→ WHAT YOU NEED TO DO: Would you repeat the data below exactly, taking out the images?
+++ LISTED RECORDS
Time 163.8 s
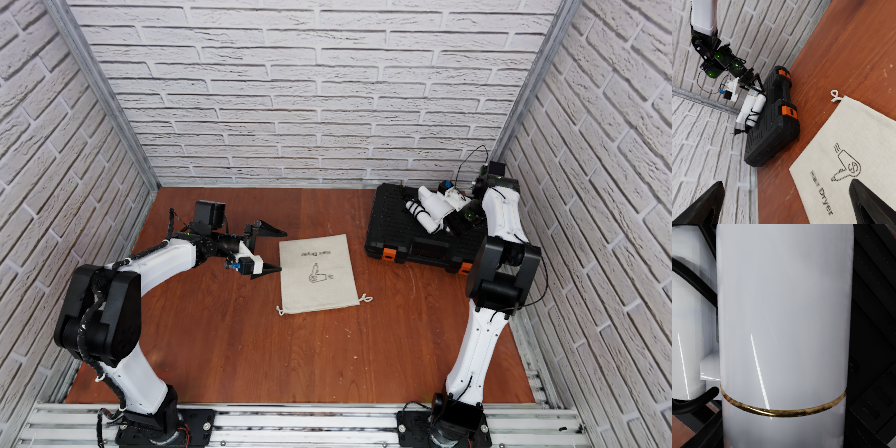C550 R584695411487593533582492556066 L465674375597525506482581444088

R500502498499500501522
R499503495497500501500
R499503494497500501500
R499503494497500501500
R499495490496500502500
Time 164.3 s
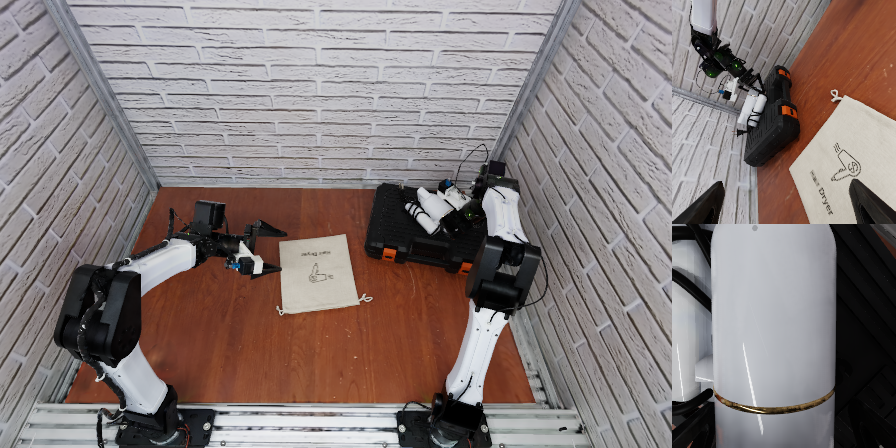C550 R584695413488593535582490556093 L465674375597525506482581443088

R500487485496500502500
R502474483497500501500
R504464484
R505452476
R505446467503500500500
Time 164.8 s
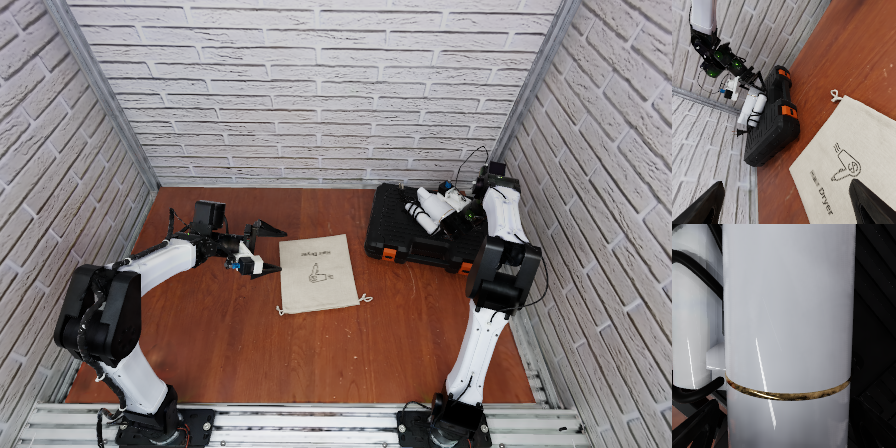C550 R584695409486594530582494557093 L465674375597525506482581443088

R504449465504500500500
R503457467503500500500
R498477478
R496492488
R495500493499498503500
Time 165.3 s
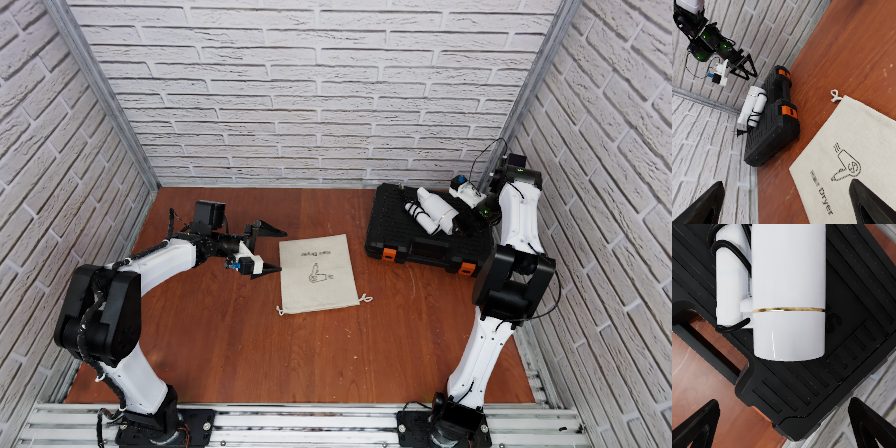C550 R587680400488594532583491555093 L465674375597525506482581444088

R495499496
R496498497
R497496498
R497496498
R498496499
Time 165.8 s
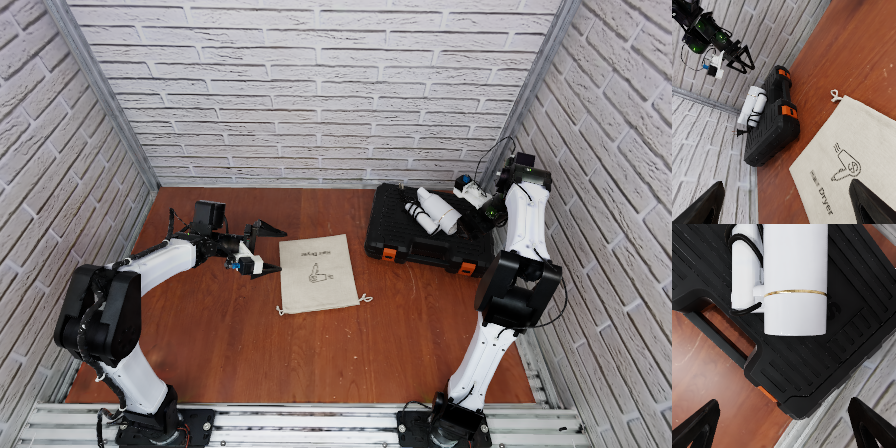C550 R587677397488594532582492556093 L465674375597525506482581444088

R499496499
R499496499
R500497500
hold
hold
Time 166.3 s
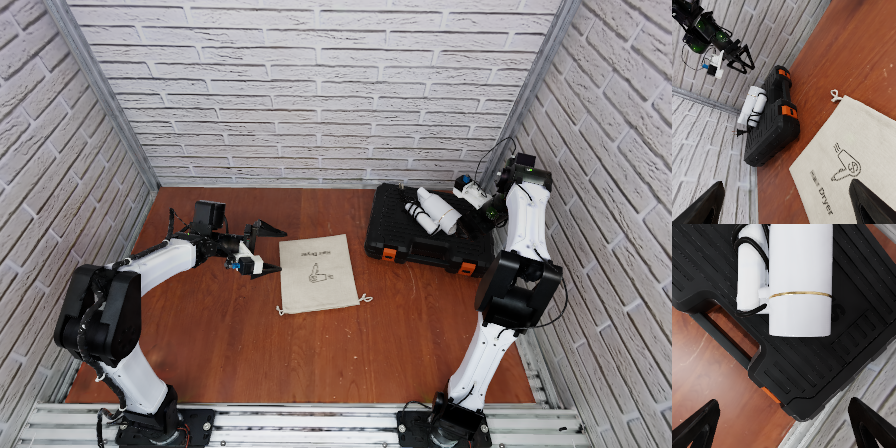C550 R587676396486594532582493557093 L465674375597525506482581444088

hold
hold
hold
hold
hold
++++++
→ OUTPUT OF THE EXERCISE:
Time 163.8 s
C550 R584695411487593533582492556066 L465674375597525506482581444088

R500502498499500501522
R499503495497500501500
R499503494497500501500
R499503494497500501500
R499495490496500502500
Time 164.3 s
C550 R584695413488593535582490556093 L465674375597525506482581443088

R500487485496500502500
R502474483497500501500
R504464484
R505452476
R505446467503500500500
Time 164.8 s
C550 R584695409486594530582494557093 L465674375597525506482581443088

R504449465504500500500
R503457467503500500500
R498477478
R496492488
R495500493499498503500
Time 165.3 s
C550 R587680400488594532583491555093 L465674375597525506482581444088

R495499496
R496498497
R497496498
R497496498
R498496499
Time 165.8 s
C550 R587677397488594532582492556093 L465674375597525506482581444088

R499496499
R499496499
R500497500
hold
hold
Time 166.3 s
C550 R587676396486594532582493557093 L465674375597525506482581444088

hold
hold
hold
hold
hold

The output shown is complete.